Benefits of Straight Sets with Sub-Maximal Weights?

No, he doesn’t. He gets paid to train them in MMA. This poster is way off.

He has a ton of articles about strength and conditioning for MMA. You can easily google “firas zahabi strength and conditioning” and find it.

Incorrect. He’s one of the head coaches at Tristar Gym, and is an MMA coach. That’s different than a S&C coach. Guys like GSP have a different coach/coaches handling their S&C. Firas’ goal is specifically to coach fighters on their fight game, not get them stronger.

EDIT: He might be able to look at a fighter and realize that conditioning is a weakness, or that their muscular endurance is limiting them, but his primary goal isn’t to program these things, it’s to see the problem as a coach and find a way to fix it, which will generally be getting a dedicated S&C coach to work with the athlete.

I don’t discount his view when it comes to the basics of strength-skill, which can be useful for athletes (S&C is/should be GPP for athletes such as fighters), but that interview doesn’t pertain to this thread.

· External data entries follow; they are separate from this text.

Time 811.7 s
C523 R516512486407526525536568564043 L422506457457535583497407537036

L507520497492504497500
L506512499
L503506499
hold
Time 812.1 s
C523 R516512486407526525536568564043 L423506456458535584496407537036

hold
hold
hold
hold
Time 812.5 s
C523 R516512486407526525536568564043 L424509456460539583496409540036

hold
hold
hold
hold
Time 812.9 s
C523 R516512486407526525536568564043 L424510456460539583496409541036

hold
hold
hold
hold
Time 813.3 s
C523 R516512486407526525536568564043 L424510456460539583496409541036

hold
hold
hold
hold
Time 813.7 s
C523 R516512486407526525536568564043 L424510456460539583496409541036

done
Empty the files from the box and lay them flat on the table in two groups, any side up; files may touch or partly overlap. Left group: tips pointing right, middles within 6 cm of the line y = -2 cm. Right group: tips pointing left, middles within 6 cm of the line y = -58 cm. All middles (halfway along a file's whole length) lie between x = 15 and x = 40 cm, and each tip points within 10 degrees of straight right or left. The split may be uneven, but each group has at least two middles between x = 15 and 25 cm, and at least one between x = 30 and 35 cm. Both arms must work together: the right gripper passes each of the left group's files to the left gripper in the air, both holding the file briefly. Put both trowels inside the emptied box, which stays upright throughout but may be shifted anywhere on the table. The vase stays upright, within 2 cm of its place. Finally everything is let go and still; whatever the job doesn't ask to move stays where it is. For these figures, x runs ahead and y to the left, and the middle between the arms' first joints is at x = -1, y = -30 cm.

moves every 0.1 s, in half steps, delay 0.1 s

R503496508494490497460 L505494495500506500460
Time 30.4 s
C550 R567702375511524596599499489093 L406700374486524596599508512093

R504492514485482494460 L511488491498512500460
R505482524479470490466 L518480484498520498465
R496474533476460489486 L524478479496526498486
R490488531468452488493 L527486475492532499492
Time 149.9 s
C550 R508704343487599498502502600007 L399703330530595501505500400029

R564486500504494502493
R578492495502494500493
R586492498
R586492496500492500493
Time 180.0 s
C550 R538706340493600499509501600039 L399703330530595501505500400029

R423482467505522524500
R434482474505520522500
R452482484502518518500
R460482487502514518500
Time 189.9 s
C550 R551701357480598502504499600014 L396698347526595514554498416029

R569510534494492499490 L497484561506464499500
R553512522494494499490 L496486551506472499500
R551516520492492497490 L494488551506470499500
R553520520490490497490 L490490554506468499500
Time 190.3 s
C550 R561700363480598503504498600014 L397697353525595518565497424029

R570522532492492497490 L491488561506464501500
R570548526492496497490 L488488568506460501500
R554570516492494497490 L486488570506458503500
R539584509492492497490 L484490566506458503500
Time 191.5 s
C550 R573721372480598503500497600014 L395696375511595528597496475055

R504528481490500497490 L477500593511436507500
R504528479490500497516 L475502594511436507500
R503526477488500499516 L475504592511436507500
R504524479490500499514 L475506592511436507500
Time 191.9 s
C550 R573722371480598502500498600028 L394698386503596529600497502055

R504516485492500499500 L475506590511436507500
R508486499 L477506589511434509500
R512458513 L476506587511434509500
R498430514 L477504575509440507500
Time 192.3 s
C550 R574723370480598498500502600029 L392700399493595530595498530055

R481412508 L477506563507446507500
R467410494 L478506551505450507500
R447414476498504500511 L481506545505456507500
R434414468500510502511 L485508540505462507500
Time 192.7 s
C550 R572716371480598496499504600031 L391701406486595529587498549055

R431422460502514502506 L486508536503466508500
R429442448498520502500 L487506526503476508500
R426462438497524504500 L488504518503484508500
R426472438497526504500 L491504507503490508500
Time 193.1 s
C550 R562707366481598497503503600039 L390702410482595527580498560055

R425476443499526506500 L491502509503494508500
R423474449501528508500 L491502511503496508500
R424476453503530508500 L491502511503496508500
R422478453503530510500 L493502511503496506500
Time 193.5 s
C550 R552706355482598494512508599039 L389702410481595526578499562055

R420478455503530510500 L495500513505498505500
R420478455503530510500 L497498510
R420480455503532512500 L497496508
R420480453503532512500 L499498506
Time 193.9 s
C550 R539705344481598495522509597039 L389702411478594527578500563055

He is very involved in the strength and conditioning of those athletes. Like I said, google it and you will find a lot of articles and videos. I think you are getting too hung up on his official title vs the philosophy, which has been proven abroad.

Who cares? His focus is fighting and has stated many times that he prefers sub max training so as to not interfere with BJJ and skills training. I would not look to him when the goal is hypertrophy.

2 Likes

I’m fully aware. He still is not an MMA S&C coach.

His title directly relates to his philosophy, so you shouldn’t remove one from the other.

Go back and watch the video again, and realize that everything he’s saying is in reference to athletes, so as to not let weights interfere with their skills training. You can’t take one snippet from that whole conversation out of context and claim something else.

Even Pavel, who’s a huge advocate for sub-max training and espouses the same advice as Firas here, states that slow reps to failure are needed for hypertrophy.

Also, keep in mind Firas is dealing with athletes who compete in weight classes. Now, ask him about weight training with regard to a fighter who wants to move up a weight class and maybe he says something different about failure.